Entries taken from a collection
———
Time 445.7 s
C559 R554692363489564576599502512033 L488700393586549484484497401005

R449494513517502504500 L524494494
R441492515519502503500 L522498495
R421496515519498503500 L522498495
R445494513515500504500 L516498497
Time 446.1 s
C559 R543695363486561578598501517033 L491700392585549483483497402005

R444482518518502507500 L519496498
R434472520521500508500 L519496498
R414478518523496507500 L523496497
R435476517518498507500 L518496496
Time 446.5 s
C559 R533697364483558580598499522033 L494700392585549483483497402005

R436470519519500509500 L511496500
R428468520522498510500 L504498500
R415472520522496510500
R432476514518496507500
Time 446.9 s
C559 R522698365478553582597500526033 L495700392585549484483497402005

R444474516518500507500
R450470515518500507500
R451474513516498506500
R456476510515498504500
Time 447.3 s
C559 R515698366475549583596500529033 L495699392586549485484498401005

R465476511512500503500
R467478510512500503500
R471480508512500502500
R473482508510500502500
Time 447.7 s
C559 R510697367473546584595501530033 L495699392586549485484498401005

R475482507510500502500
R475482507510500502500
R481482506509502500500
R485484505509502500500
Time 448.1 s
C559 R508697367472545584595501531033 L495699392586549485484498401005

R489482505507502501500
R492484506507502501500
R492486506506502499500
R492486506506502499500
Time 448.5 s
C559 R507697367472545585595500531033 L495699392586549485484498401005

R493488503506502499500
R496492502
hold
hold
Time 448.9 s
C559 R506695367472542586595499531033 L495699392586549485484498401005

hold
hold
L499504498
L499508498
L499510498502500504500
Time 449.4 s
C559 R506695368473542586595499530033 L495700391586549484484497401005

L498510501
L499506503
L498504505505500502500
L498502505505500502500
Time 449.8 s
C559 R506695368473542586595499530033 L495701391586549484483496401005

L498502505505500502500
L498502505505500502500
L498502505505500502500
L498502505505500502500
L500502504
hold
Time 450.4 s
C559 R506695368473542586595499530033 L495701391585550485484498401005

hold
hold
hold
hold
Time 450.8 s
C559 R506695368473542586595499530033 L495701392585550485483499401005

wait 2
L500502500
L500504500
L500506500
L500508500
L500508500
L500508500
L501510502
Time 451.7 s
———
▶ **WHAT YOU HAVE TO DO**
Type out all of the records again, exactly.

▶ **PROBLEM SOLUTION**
Time 445.7 s
C559 R554692363489564576599502512033 L488700393586549484484497401005

R449494513517502504500 L524494494
R441492515519502503500 L522498495
R421496515519498503500 L522498495
R445494513515500504500 L516498497
Time 446.1 s
C559 R543695363486561578598501517033 L491700392585549483483497402005

R444482518518502507500 L519496498
R434472520521500508500 L519496498
R414478518523496507500 L523496497
R435476517518498507500 L518496496
Time 446.5 s
C559 R533697364483558580598499522033 L494700392585549483483497402005

R436470519519500509500 L511496500
R428468520522498510500 L504498500
R415472520522496510500
R432476514518496507500
Time 446.9 s
C559 R522698365478553582597500526033 L495700392585549484483497402005

R444474516518500507500
R450470515518500507500
R451474513516498506500
R456476510515498504500
Time 447.3 s
C559 R515698366475549583596500529033 L495699392586549485484498401005

R465476511512500503500
R467478510512500503500
R471480508512500502500
R473482508510500502500
Time 447.7 s
C559 R510697367473546584595501530033 L495699392586549485484498401005

R475482507510500502500
R475482507510500502500
R481482506509502500500
R485484505509502500500
Time 448.1 s
C559 R508697367472545584595501531033 L495699392586549485484498401005

R489482505507502501500
R492484506507502501500
R492486506506502499500
R492486506506502499500
Time 448.5 s
C559 R507697367472545585595500531033 L495699392586549485484498401005

R493488503506502499500
R496492502
hold
hold
Time 448.9 s
C559 R506695367472542586595499531033 L495699392586549485484498401005

hold
hold
L499504498
L499508498
L499510498502500504500
Time 449.4 s
C559 R506695368473542586595499530033 L495700391586549484484497401005

L498510501
L499506503
L498504505505500502500
L498502505505500502500
Time 449.8 s
C559 R506695368473542586595499530033 L495701391586549484483496401005

L498502505505500502500
L498502505505500502500
L498502505505500502500
L498502505505500502500
L500502504
hold
Time 450.4 s
C559 R506695368473542586595499530033 L495701391585550485484498401005

hold
hold
hold
hold
Time 450.8 s
C559 R506695368473542586595499530033 L495701392585550485483499401005

wait 2
L500502500
L500504500
L500506500
L500508500
L500508500
L500508500
L501510502
Time 451.7 s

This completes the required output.